Piracy “Doesn’t Matter”

I’ve said that “piracy doesn’t matter” several times, and people like to argue with me about that. Of course, it’s a phrase said for effect. Piracy matters, but: publishers can do little to influence piracy. Giant conglomerates like the RIAA, MPAA, and BSA are incapable of stamping out commercial and non-commercial piracy. Does such an organization exist for publishers? I don’t know, and I don’t care.

(As usual, when I say piracy, I mean non-commercial duplication of content without paying for it. Commercial piracy is a whole different ball of wax that is harmful, but not something that I personally encounter in my industry.)

Piracy doesn’t matter because we can’t stop it, and we can’t control it. If you can’t control it, it’s a waste of time to worry about—so I worry about the things I can control and influence:

  • Improving my books so people want to buy them.
  • Building titles in formats that people actually use.
  • Marketing and distributing my works to new venues.
  • Empowering existing fans so they want to and can more effectively share the love.
  • Continued business practices focused on respect for our markets, partners, and customers.
  • Not vilifying pirates; no use making enemies out of people that might become or are already customers. (You would be surprised how many people comment on torrent sites using handles that they use on other sites … including the publisher’s own site.)

And that’s just off the top of my head, big-picture things. Plenty to work on, productively, with actual measurable results; and an ongoing learning process towards producing and selling Better Stuff. Stuff that matters.

5 comments

  1. Great words. I absolutely agree. I can download some stuff here and there, but I will certainly buy things useful and enjoyable for me. As for people who never buy things – they wouldn’t buy them anyway, so why bother?

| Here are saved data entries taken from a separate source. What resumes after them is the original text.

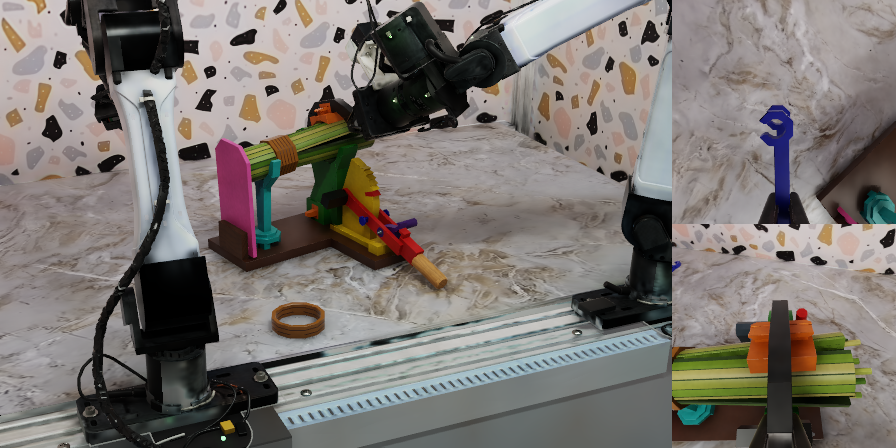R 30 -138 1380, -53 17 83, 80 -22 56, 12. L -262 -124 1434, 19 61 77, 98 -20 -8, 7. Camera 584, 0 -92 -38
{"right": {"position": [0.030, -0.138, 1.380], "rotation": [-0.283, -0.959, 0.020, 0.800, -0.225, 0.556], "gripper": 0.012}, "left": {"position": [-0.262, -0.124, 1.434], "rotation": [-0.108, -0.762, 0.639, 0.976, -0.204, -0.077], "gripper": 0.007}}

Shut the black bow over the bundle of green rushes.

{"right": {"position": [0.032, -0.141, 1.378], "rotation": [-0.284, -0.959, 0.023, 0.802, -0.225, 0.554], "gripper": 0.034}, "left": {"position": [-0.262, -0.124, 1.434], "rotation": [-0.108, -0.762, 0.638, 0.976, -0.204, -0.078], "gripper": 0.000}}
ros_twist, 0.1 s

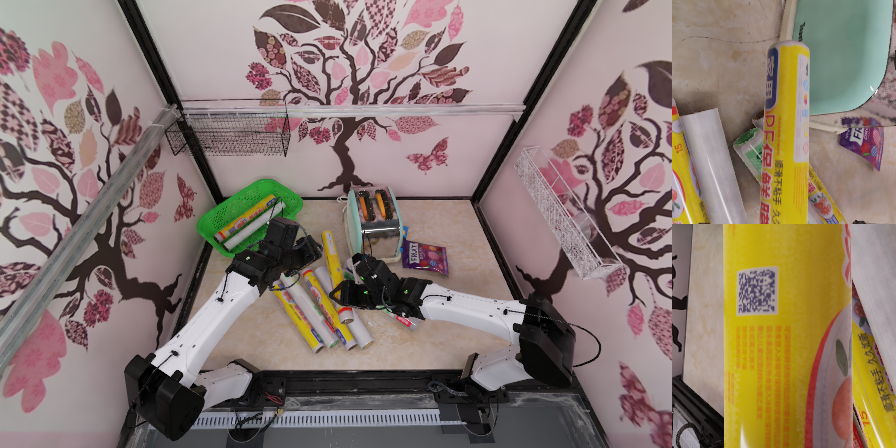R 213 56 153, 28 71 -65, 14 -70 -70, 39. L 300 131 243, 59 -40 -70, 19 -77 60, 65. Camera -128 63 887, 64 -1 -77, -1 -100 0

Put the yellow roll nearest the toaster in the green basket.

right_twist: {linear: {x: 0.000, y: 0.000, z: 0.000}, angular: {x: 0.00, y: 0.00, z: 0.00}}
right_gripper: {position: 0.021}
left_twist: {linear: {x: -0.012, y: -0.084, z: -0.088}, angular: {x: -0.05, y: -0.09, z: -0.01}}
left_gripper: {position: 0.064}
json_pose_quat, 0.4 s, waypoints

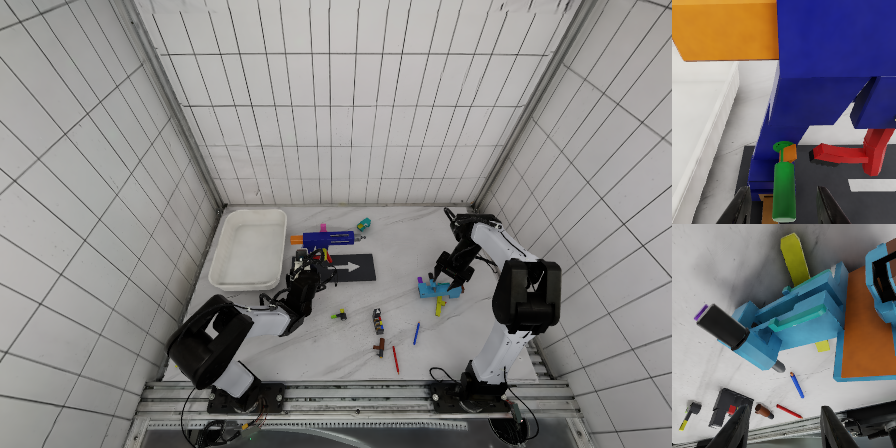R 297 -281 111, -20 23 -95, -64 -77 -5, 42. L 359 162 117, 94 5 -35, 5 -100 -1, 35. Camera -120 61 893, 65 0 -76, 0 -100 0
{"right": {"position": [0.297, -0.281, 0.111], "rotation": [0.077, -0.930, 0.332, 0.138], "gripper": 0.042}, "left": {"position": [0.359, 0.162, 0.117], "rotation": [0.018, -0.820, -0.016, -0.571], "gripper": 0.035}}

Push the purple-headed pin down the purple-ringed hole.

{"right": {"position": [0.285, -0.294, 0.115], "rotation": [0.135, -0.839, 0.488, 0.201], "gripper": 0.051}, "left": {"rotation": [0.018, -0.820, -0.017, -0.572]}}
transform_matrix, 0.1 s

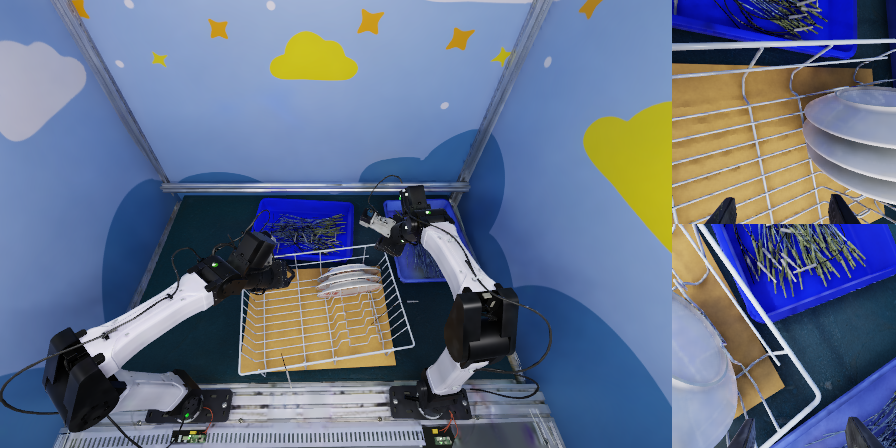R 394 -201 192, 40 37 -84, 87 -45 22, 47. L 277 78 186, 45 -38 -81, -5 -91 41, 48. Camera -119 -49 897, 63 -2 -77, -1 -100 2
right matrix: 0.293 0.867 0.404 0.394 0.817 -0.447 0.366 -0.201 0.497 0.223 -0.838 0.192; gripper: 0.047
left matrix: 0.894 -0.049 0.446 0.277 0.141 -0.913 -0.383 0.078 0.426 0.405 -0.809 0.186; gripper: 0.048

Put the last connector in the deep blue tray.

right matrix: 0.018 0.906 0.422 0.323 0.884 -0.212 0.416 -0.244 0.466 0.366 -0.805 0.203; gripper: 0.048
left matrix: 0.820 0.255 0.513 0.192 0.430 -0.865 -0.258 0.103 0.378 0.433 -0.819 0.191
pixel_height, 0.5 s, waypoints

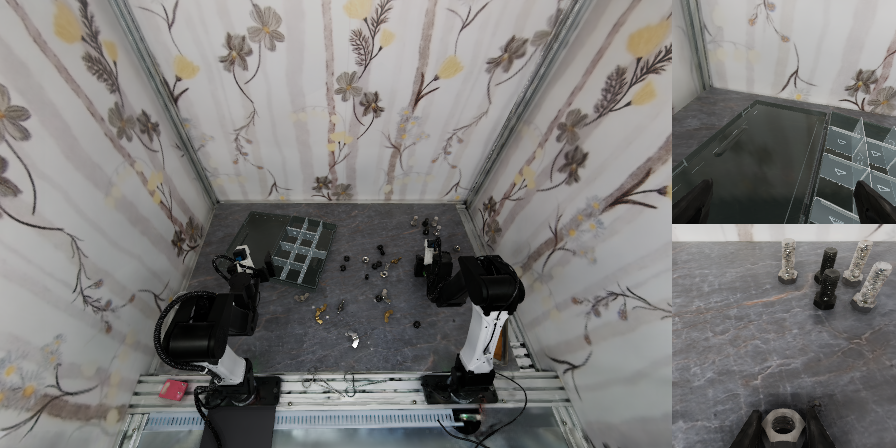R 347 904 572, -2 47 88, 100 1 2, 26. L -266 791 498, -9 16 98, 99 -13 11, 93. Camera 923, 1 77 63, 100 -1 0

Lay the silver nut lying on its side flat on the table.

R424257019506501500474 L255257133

  2. Before gaming companies got smart, and started offering their PDFs early and affordably(well…except for AEG and Wizards of the Coast..but they are both technophobic, anyway), I would get the pirated PDFs of books I owned already, because, well, PDFs are useful to have over all.

    Of course, I have also gotten pirated PDFs when I wasn’t sure about the game(Shadowrun 4, for instance), and bought the book afterwards.(I sometimes think that I am the kind of person Adam is talking about when he talks about pirates being future customers…I have spent more on getting the dead-tree versions of books after looking at a pirated version, or even came across pirated music by a band I had never heard of, and promptly bought the album)

  3. In this age of digital sales, RPGs have a very distinct advantage when it comes to piracy. At the end of the day, to play an RPG, you really want a paper copy of the book in front of you. I’ve tried gaming with PDFs on a laptop and it’s just way to annoying, especially when you need to jump between multiple books.

    A lot of the books I’ve ‘pirated’ have actually been books I owned in hard copy, but wanted a pdf copy for ease of transport. Of the others, they fall into two categories: books for games that I read, liked, and ended up buying hard copies of (Shadowrun 4th, Eclipse Phase and Splicers come to mind), and things I downloaded, flipped through and haven’t touched since.

    With the advent of the non-printable “Green” pdf, I think there’s a good marketing opportunity here. Sell a copy of the pdf at the usual price for such things (33 to 50% of cover price) and provide an option for the person to buy a physical copy of the book at a similiar discount at a later time, since the pdf is unprintable. I know a couple of places have offered PDF/Hard Copy combos, but you have to buy both at once and often times they bill you as though they were selling you two products, as opposed to the same product in two different formats.

    You can’t stop piracy; I have a pdf copy of Warhammer Fantasy Role Playing, 3rd edition which was designed to be “unpirateable” due to game design. But I think tabletop RPGs are in a unique position of not needing to.

  4. @Ryan
    I think you might be mustaken. 🙂
    Since about 2008 I use only digital copies and I don’t need printed products at all. It’s much easier to run games from my notebook really. So it’s hardly an argument.

  5. Personally, I don’t want to sell crippled files to my customers, and I don’t think most customers want to buy a crippled file anyway.